Выбрать главу

Грозовая туча над горой засверкала зигзагами молний, дальний гром угрожающе прокатился над темной землей, серп молодого месяца плыл, как опрокинутая лодка, поверх холма. Вдали замерцали, словно светлячки, факелы моих молодцов. Я услышал их крики, которыми они старались заглушить свой страх перед ночной степью.

Когда я в своей палатке мыл ноги в брезентовой ванне, Деренгиа, медленно ворочая глазами, сказал:

— Лакини, бана, гую даму зана (Однако он очень ядовит, господин).

— Это я знаю, мой милый, — ответил я задумчиво и прибавил еще несколько капель сулемы в воду.

До следующего дня все шло благополучно; затем маленькие ранки стали чесаться, гореть, болеть и распухать все больше и больше. Около полудня мои икры походили уже на спелые томаты. Тогда я понял, в чем дело, и, поспешно уложив все вещи, приказал сколотить носилки из досок и палок. Оставив двух сторожей у палатки и багажа, я смог только, закусив губы от боли, кинуться на носилки. На плечах четырех носильщиков я закачался обратно по степи Герарагуа по направлению к Моши и госпиталю. Четверо носильщиков следовали за нами для смены. Первые шесть часов я еще ругался, проклинал и стонал вперемежку, затем у меня и на это не хватило сил. Когда меня на другой день принесли в Моши, я уже был несколько часов без сознания.

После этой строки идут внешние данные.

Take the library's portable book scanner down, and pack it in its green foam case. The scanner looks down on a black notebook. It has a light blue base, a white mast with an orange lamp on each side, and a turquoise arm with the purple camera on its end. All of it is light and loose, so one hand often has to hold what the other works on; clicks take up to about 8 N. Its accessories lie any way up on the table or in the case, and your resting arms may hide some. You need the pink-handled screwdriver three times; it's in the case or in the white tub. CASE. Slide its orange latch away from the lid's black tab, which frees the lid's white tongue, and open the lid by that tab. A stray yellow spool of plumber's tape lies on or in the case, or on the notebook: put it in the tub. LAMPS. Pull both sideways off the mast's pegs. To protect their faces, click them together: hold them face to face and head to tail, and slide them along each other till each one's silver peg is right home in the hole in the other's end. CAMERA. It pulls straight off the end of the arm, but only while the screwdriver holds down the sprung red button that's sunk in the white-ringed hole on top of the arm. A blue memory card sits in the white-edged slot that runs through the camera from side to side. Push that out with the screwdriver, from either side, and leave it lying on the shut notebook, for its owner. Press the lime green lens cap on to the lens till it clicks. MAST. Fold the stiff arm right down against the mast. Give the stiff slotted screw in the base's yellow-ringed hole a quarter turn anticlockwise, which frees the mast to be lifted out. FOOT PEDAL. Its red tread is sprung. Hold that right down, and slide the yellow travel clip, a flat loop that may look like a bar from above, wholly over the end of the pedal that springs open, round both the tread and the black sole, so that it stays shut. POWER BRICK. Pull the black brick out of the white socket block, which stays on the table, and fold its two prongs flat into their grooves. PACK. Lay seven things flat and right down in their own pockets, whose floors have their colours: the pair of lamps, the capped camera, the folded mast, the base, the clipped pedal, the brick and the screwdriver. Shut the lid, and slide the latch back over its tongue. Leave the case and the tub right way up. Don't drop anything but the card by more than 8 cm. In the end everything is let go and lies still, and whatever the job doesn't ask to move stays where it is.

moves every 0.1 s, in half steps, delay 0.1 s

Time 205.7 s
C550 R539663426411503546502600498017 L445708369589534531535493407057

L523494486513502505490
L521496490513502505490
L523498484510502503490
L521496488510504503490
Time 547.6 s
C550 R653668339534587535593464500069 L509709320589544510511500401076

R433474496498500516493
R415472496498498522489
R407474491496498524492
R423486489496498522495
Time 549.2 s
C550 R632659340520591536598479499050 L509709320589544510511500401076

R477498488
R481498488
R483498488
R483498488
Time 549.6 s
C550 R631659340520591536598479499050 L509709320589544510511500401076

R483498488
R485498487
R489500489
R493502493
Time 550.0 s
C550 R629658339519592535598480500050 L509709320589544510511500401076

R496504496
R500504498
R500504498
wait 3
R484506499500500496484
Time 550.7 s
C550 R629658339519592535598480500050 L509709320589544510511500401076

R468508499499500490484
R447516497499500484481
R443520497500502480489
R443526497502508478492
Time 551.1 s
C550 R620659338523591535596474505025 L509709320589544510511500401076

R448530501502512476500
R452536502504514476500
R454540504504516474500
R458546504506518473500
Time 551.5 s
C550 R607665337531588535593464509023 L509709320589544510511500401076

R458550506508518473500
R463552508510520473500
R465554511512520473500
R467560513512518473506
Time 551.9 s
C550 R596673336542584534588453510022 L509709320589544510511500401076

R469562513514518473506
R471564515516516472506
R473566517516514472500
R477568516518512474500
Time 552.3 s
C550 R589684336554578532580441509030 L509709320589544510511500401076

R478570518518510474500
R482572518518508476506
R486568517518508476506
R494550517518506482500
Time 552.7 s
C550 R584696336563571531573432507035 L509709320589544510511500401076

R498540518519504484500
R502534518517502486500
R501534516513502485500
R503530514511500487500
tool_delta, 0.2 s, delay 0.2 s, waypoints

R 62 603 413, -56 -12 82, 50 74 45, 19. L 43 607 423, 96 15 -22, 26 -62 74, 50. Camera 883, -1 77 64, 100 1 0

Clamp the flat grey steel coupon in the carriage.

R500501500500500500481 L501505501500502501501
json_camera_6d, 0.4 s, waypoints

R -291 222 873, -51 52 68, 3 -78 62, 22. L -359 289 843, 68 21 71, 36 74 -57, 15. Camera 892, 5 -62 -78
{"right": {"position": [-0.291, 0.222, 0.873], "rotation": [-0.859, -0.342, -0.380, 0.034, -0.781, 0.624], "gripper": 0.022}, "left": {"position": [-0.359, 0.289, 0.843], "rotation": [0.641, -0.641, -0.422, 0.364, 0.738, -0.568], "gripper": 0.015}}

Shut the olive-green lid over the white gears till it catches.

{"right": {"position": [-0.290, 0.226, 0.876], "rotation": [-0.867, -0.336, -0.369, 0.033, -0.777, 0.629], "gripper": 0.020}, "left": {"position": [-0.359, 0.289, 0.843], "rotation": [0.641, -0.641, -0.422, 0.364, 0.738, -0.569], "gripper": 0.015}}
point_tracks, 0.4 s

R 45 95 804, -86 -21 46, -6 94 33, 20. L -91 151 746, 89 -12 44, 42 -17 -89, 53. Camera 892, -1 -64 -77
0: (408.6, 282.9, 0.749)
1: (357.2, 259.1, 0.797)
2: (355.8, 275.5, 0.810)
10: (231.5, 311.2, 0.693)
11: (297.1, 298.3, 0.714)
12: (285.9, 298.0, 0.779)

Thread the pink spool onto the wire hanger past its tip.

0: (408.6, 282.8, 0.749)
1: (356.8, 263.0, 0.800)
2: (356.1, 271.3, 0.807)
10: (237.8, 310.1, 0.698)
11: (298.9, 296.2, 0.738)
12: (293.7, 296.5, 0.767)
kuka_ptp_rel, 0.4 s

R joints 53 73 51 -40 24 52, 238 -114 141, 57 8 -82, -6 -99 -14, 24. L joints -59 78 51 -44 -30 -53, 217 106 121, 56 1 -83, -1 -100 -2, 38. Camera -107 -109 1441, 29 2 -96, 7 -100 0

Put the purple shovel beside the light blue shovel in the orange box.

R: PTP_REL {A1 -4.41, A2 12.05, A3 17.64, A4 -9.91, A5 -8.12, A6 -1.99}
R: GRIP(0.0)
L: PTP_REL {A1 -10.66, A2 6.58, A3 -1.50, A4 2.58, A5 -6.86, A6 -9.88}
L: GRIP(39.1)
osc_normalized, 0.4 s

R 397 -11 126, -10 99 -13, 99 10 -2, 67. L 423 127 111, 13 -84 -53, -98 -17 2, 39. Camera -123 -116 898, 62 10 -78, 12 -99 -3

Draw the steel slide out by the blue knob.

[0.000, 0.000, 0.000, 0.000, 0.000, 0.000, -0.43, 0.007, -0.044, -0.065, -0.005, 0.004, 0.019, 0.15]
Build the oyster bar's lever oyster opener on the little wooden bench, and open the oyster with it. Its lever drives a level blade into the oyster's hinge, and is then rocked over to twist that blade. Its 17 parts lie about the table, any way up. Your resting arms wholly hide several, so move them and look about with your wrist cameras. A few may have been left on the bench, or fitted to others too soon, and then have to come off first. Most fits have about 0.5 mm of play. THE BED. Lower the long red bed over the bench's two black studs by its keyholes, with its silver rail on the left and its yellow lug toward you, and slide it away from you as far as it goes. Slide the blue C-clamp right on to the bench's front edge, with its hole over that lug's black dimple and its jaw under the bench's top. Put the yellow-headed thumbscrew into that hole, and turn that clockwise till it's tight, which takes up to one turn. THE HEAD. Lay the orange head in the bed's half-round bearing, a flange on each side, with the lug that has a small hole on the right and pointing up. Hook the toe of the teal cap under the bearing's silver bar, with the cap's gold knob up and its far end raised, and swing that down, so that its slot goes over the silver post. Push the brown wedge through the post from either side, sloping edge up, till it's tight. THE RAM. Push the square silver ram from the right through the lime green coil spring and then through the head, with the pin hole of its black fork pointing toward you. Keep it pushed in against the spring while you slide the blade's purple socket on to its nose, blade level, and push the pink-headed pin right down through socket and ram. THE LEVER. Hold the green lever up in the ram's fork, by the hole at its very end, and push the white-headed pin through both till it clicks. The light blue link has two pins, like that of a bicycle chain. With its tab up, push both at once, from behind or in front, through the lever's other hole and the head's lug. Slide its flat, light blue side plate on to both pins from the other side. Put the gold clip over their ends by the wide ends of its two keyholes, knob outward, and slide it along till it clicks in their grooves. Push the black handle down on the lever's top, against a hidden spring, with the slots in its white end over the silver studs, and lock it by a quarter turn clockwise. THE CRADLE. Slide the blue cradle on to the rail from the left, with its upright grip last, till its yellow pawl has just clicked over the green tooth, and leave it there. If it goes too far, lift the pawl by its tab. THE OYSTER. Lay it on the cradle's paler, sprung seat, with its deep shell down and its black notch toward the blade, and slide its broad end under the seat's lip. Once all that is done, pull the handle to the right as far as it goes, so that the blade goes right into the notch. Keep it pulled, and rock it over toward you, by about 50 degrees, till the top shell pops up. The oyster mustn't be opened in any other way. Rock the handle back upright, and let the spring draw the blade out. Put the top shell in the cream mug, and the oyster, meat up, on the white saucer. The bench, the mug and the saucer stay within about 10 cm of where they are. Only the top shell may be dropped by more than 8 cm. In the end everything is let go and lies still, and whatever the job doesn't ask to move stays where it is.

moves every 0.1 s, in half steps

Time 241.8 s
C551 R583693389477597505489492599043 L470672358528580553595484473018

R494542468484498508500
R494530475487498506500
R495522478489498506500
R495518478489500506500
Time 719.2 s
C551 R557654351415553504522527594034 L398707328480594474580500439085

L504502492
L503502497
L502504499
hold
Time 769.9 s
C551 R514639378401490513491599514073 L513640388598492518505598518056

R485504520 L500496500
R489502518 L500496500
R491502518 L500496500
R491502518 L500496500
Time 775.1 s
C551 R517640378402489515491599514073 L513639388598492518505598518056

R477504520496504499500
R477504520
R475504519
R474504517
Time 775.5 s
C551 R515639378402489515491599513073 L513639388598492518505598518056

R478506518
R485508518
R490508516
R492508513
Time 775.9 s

О последующих днях и неделях я могу сказать мало хорошего. Оба английских врача, любезные и деловые люди, уже несколько раз смазывали пилы, которыми они хотели отрезать мне израненные части ног. Я каждый раз протестовал, учитывая, что ноги мне еще пригодятся. Врачи снова впрыскивали мне морфий или другие болеутоляющие лекарства и снова вдоль и поперек надрезали мои икры.

В эти болезненные и бесконечно долгие тропические ночи, проведенные мной в госпитале, я успел обдумать и взвесить все грехи и глупости совершенные мной в жизни, а в особенности я убедился, как неумно руками за хвост ловить шакалов, хотя бы и по двести марок за штуку; эта последняя глупость чуть не стоила мне ног, четырех месяцев потерянного времени и не сотен, а тысяч марок.

Меня отпустили в конце концов как раз в день моего рождения, и я получил в подарок на дорогу два крепких костыля. На этих костылях я ковылял еще несколько недель по веранде моего маленького домика и глядел вниз на степь, где так много гну, лосей и антилоп носилось на своих здоровых ногах в недосягаемом расстоянии от моего ружья и моей камеры для киносъемки. Как только я смог опять стать на свои толсто забинтованные ноги, я, конечно, сейчас же вновь заковылял на охоту.

Горе с лосями

В один прекрасный день прикатил на своем грохочущем фордовском грузовике мой сосед Балдан и поднялся на мой холм; выпив сперва весь мой кофе, он полчаса разговаривал о приближающемся периоде дождей и о здоровье своих трех сыновей, затем он стал вздыхать над своими изуродованными руками, делавшими его неспособным стрелять. Пятнадцать лет тому назад он без ружья вступил в поединок с леопардом. Балдан был самым сильным человеком Восточной Африки; леопард остался убитым на месте, но зато его партнер получил на память прокусанное сухожилие и заражение крови, от которого он еле вылечился, полгода пролежав в госпитале. Я теперь был также специалистом по заражению крови, и это нас особенно сближало.

Поговорив еще о наших сковородах и горшках, не видавших уже несколько недель свежего мяса, старик Балдан с бурской медлительностью постепенно подошел к тому, что в сущности привело его ко мне: в состоянии ли я присоединиться к нему для охоты на лося. Он знал, где их найти. Получилось положение, как в сказке о хромом и слепом: я, не умея ходить, мог стрелять, — а он, умея ходить, не мог владеть ружьем.

— Да, жаркое из лося вкусная вещь, — сказал я, озабоченно и мечтательно косясь на кусок прогорклого сала, которое мой повар должен был зажарить мне сегодня к обеду. — Но, мистер Балдан, — возразил я, — в степи много шипов и острых камней, а я и без того готов кричать от боли.

Старик три раза молча затянулся из своей ужасно вонючей трубки, оглядел комнату, сопя нагнулся и, разорвав пополам шкуру антилопы, лежавшую у меня перед кроватью, дал мне в руки обе половинки и посоветовал окутать ими мои ноги поверх бинтов. Это, по его словам, будет не хуже наилучших заказных лондонских сапог. Я надел эти «лондонские сапоги», и следы, которые я, будучи в них, оставлял на земле, были так же круглы и изящны, как след двухгодовалого слоненка.